All docs

Claude Code

Claude Code is the primary target for Squeezr. Because it sends large tool results (file reads, shell output, search results) in every turn, it benefits the most from compression — typically saving 50–70% of input tokens per session.

Setup

Run squeezr setup once. It automatically sets ANTHROPIC_BASE_URL=http://localhost:8080 in your environment. No manual configuration needed.

Then start the proxy:

squeezr setup   # one-time
squeezr start

Claude Code reads ANTHROPIC_BASE_URL automatically and routes all API calls through the proxy. Your existing ANTHROPIC_API_KEY or OAuth token continues to work — Squeezr forwards it to the Anthropic API transparently.

OAuth support

Claude Max, Team, and Enterprise plans authenticate via OAuth tokens instead of API keys.

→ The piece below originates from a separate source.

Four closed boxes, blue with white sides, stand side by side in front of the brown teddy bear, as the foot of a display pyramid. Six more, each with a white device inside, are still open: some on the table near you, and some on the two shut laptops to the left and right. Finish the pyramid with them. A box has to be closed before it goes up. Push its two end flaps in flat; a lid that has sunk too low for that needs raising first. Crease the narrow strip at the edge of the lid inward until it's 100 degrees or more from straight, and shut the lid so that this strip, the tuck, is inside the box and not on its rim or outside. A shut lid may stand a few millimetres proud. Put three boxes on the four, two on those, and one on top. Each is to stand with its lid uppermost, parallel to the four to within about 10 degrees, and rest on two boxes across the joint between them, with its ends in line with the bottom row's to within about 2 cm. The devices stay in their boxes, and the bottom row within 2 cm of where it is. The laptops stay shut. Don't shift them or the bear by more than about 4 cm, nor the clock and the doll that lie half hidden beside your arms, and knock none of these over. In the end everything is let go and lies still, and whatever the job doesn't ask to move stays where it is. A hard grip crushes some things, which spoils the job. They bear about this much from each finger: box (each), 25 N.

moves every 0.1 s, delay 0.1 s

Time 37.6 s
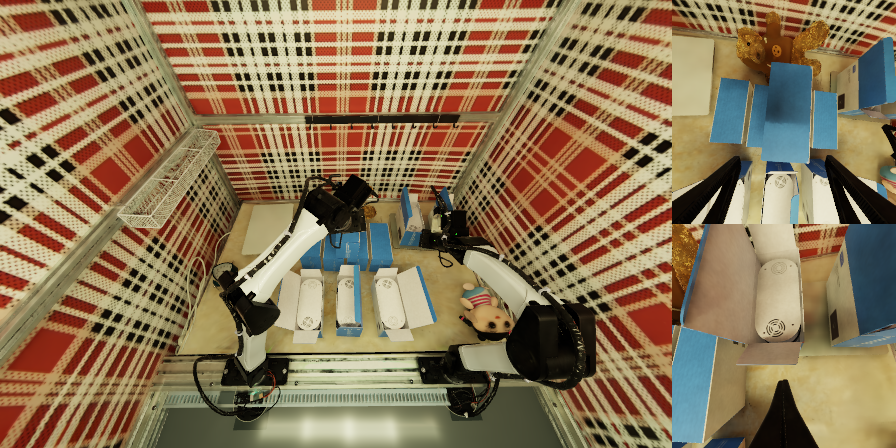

Squeezr detects and forwards OAuth tokens transparently. No additional configuration is needed.

How it works with Claude Code

Layer 1: System prompt compression

Claude Code's system prompt is ~13KB and is sent with every request. Squeezr compresses it once using a cheap AI model (Haiku) and caches the result. Every subsequent request reuses the cached version, saving ~3,000 tokens per request.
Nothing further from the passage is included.